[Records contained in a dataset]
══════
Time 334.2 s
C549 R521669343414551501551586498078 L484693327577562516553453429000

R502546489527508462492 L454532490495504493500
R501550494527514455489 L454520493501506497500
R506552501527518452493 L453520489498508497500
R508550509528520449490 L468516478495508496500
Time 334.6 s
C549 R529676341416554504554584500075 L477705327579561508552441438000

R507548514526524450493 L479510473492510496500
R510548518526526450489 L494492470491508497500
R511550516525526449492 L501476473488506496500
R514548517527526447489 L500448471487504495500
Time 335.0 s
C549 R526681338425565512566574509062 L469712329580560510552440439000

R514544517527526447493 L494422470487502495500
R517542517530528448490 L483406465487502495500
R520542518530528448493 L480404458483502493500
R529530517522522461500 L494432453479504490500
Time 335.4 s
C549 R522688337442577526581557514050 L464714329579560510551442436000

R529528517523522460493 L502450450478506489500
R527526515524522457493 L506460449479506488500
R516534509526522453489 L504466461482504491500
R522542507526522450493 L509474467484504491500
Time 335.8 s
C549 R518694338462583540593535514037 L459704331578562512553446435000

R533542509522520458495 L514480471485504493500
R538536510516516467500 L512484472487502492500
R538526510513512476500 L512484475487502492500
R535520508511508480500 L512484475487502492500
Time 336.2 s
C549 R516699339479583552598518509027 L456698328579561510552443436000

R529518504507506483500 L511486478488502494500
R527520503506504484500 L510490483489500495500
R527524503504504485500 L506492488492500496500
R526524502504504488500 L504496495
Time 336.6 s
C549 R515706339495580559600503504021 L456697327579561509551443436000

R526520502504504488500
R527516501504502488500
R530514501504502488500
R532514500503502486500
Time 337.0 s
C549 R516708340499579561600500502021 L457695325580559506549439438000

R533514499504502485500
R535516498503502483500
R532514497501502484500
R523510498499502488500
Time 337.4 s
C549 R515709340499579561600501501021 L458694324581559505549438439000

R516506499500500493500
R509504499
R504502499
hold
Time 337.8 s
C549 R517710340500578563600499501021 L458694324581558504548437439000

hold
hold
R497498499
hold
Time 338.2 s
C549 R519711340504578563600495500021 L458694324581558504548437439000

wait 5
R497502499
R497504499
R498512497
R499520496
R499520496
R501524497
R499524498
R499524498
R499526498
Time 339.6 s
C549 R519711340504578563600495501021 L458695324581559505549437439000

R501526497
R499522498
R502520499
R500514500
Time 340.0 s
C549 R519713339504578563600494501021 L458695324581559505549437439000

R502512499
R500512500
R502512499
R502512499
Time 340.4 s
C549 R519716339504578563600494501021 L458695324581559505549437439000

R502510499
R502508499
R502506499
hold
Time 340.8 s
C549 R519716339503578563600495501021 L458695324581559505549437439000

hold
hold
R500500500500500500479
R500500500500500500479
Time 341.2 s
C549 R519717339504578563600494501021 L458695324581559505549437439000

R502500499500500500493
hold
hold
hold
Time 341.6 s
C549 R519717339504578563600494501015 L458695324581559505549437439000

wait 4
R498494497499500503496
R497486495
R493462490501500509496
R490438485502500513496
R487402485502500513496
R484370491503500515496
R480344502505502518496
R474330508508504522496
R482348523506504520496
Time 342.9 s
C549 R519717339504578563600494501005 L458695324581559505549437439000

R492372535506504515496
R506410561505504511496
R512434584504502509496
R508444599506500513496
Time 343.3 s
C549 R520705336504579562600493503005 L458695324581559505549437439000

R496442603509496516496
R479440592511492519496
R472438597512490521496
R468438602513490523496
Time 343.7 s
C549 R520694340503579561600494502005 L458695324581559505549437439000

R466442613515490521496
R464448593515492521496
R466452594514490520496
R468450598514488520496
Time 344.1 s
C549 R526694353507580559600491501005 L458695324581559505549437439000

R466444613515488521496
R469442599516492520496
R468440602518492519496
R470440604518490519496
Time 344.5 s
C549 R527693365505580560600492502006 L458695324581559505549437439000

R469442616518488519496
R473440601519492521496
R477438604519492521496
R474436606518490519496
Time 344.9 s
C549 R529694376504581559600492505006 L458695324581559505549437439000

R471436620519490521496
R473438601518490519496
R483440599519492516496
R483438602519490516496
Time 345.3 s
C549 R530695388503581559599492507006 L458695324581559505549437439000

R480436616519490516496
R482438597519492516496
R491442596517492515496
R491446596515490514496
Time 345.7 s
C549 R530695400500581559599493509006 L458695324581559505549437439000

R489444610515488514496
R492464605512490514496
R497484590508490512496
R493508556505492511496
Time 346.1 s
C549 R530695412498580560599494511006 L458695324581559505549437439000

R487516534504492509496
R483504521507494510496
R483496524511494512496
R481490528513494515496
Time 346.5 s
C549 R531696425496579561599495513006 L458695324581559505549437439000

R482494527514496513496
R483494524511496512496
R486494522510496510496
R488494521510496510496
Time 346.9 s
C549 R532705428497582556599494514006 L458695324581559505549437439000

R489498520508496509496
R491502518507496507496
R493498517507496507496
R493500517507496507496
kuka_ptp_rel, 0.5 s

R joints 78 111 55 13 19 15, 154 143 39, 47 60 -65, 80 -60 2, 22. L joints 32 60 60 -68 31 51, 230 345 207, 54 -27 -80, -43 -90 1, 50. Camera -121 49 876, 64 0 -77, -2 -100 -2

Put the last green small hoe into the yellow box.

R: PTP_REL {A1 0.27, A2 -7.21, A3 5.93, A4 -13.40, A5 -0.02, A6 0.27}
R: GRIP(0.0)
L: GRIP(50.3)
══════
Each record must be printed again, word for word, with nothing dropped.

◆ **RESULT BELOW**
Time 334.2 s
C549 R521669343414551501551586498078 L484693327577562516553453429000

R502546489527508462492 L454532490495504493500
R501550494527514455489 L454520493501506497500
R506552501527518452493 L453520489498508497500
R508550509528520449490 L468516478495508496500
Time 334.6 s
C549 R529676341416554504554584500075 L477705327579561508552441438000

R507548514526524450493 L479510473492510496500
R510548518526526450489 L494492470491508497500
R511550516525526449492 L501476473488506496500
R514548517527526447489 L500448471487504495500
Time 335.0 s
C549 R526681338425565512566574509062 L469712329580560510552440439000

R514544517527526447493 L494422470487502495500
R517542517530528448490 L483406465487502495500
R520542518530528448493 L480404458483502493500
R529530517522522461500 L494432453479504490500
Time 335.4 s
C549 R522688337442577526581557514050 L464714329579560510551442436000

R529528517523522460493 L502450450478506489500
R527526515524522457493 L506460449479506488500
R516534509526522453489 L504466461482504491500
R522542507526522450493 L509474467484504491500
Time 335.8 s
C549 R518694338462583540593535514037 L459704331578562512553446435000

R533542509522520458495 L514480471485504493500
R538536510516516467500 L512484472487502492500
R538526510513512476500 L512484475487502492500
R535520508511508480500 L512484475487502492500
Time 336.2 s
C549 R516699339479583552598518509027 L456698328579561510552443436000

R529518504507506483500 L511486478488502494500
R527520503506504484500 L510490483489500495500
R527524503504504485500 L506492488492500496500
R526524502504504488500 L504496495
Time 336.6 s
C549 R515706339495580559600503504021 L456697327579561509551443436000

R526520502504504488500
R527516501504502488500
R530514501504502488500
R532514500503502486500
Time 337.0 s
C549 R516708340499579561600500502021 L457695325580559506549439438000

R533514499504502485500
R535516498503502483500
R532514497501502484500
R523510498499502488500
Time 337.4 s
C549 R515709340499579561600501501021 L458694324581559505549438439000

R516506499500500493500
R509504499
R504502499
hold
Time 337.8 s
C549 R517710340500578563600499501021 L458694324581558504548437439000

hold
hold
R497498499
hold
Time 338.2 s
C549 R519711340504578563600495500021 L458694324581558504548437439000

wait 5
R497502499
R497504499
R498512497
R499520496
R499520496
R501524497
R499524498
R499524498
R499526498
Time 339.6 s
C549 R519711340504578563600495501021 L458695324581559505549437439000

R501526497
R499522498
R502520499
R500514500
Time 340.0 s
C549 R519713339504578563600494501021 L458695324581559505549437439000

R502512499
R500512500
R502512499
R502512499
Time 340.4 s
C549 R519716339504578563600494501021 L458695324581559505549437439000

R502510499
R502508499
R502506499
hold
Time 340.8 s
C549 R519716339503578563600495501021 L458695324581559505549437439000

hold
hold
R500500500500500500479
R500500500500500500479
Time 341.2 s
C549 R519717339504578563600494501021 L458695324581559505549437439000

R502500499500500500493
hold
hold
hold
Time 341.6 s
C549 R519717339504578563600494501015 L458695324581559505549437439000

wait 4
R498494497499500503496
R497486495
R493462490501500509496
R490438485502500513496
R487402485502500513496
R484370491503500515496
R480344502505502518496
R474330508508504522496
R482348523506504520496
Time 342.9 s
C549 R519717339504578563600494501005 L458695324581559505549437439000

R492372535506504515496
R506410561505504511496
R512434584504502509496
R508444599506500513496
Time 343.3 s
C549 R520705336504579562600493503005 L458695324581559505549437439000

R496442603509496516496
R479440592511492519496
R472438597512490521496
R468438602513490523496
Time 343.7 s
C549 R520694340503579561600494502005 L458695324581559505549437439000

R466442613515490521496
R464448593515492521496
R466452594514490520496
R468450598514488520496
Time 344.1 s
C549 R526694353507580559600491501005 L458695324581559505549437439000

R466444613515488521496
R469442599516492520496
R468440602518492519496
R470440604518490519496
Time 344.5 s
C549 R527693365505580560600492502006 L458695324581559505549437439000

R469442616518488519496
R473440601519492521496
R477438604519492521496
R474436606518490519496
Time 344.9 s
C549 R529694376504581559600492505006 L458695324581559505549437439000

R471436620519490521496
R473438601518490519496
R483440599519492516496
R483438602519490516496
Time 345.3 s
C549 R530695388503581559599492507006 L458695324581559505549437439000

R480436616519490516496
R482438597519492516496
R491442596517492515496
R491446596515490514496
Time 345.7 s
C549 R530695400500581559599493509006 L458695324581559505549437439000

R489444610515488514496
R492464605512490514496
R497484590508490512496
R493508556505492511496
Time 346.1 s
C549 R530695412498580560599494511006 L458695324581559505549437439000

R487516534504492509496
R483504521507494510496
R483496524511494512496
R481490528513494515496
Time 346.5 s
C549 R531696425496579561599495513006 L458695324581559505549437439000

R482494527514496513496
R483494524511496512496
R486494522510496510496
R488494521510496510496
Time 346.9 s
C549 R532705428497582556599494514006 L458695324581559505549437439000

R489498520508496509496
R491502518507496507496
R493498517507496507496
R493500517507496507496
kuka_ptp_rel, 0.5 s

R joints 78 111 55 13 19 15, 154 143 39, 47 60 -65, 80 -60 2, 22. L joints 32 60 60 -68 31 51, 230 345 207, 54 -27 -80, -43 -90 1, 50. Camera -121 49 876, 64 0 -77, -2 -100 -2

Put the last green small hoe into the yellow box.

R: PTP_REL {A1 0.27, A2 -7.21, A3 5.93, A4 -13.40, A5 -0.02, A6 0.27}
R: GRIP(0.0)
L: GRIP(50.3)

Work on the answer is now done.